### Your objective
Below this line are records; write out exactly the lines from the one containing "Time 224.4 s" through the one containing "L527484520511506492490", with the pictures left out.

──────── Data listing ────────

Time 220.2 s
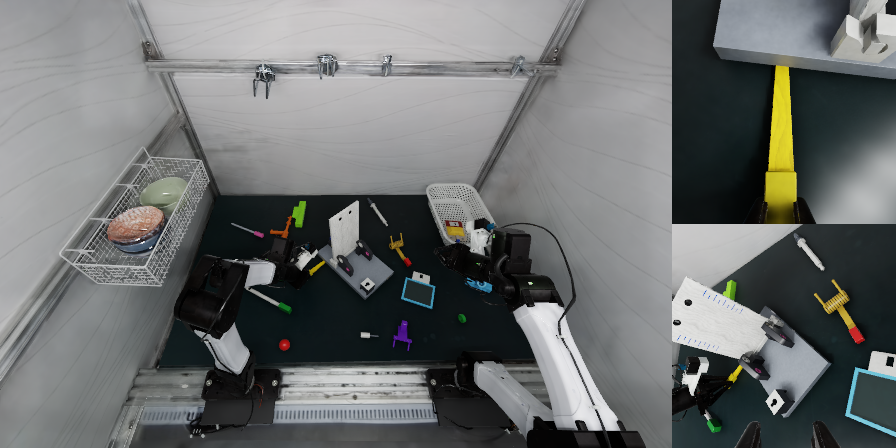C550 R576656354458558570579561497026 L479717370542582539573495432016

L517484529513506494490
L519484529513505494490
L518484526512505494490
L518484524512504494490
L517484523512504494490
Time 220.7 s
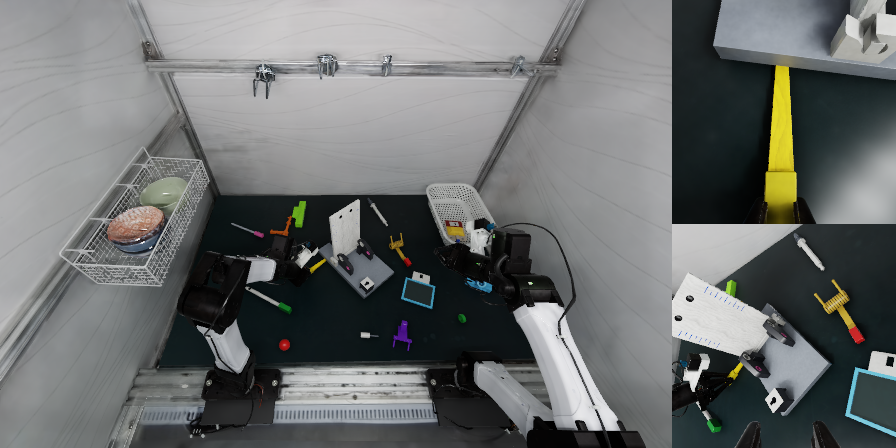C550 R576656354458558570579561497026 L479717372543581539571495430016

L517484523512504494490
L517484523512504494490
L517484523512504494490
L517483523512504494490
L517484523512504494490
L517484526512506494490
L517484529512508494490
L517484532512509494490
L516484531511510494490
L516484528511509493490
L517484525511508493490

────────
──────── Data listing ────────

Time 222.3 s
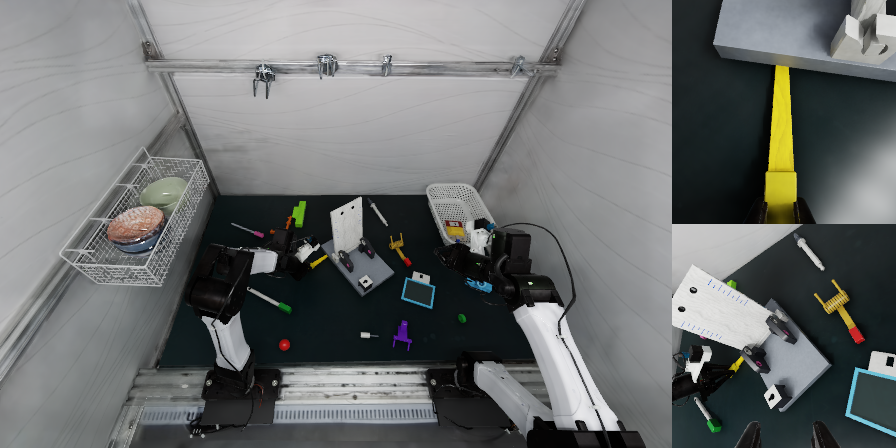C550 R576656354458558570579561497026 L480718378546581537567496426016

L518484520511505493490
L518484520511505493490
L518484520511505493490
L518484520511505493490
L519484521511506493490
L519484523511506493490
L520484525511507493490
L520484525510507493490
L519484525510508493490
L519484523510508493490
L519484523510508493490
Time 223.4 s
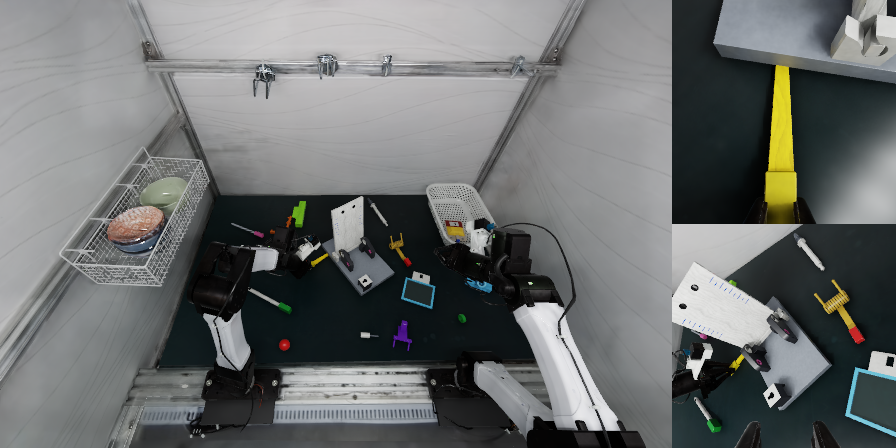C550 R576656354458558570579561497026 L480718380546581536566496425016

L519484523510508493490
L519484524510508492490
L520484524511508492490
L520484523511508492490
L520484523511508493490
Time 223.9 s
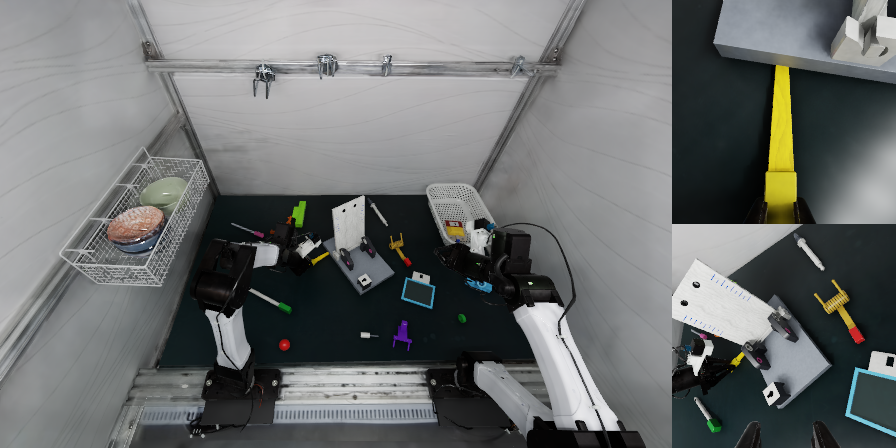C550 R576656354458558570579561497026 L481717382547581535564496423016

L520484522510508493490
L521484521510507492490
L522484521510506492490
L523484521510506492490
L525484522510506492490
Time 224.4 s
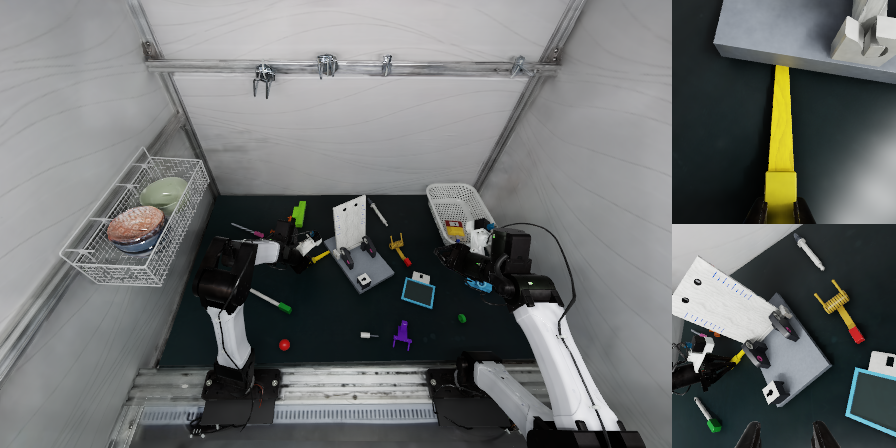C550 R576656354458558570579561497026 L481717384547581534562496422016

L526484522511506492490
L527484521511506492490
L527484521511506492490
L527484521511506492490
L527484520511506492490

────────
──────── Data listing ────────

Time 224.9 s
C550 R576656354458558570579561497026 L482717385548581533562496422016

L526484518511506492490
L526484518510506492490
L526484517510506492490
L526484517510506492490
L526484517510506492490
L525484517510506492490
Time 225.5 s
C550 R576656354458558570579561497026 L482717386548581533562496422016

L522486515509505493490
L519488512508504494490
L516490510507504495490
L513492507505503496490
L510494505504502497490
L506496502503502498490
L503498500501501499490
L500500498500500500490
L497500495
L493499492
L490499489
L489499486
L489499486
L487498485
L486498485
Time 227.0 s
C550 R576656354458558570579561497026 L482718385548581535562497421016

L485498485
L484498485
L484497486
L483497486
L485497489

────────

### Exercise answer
Time 224.4 s
C550 R576656354458558570579561497026 L481717384547581534562496422016

L526484522511506492490
L527484521511506492490
L527484521511506492490
L527484521511506492490
L527484520511506492490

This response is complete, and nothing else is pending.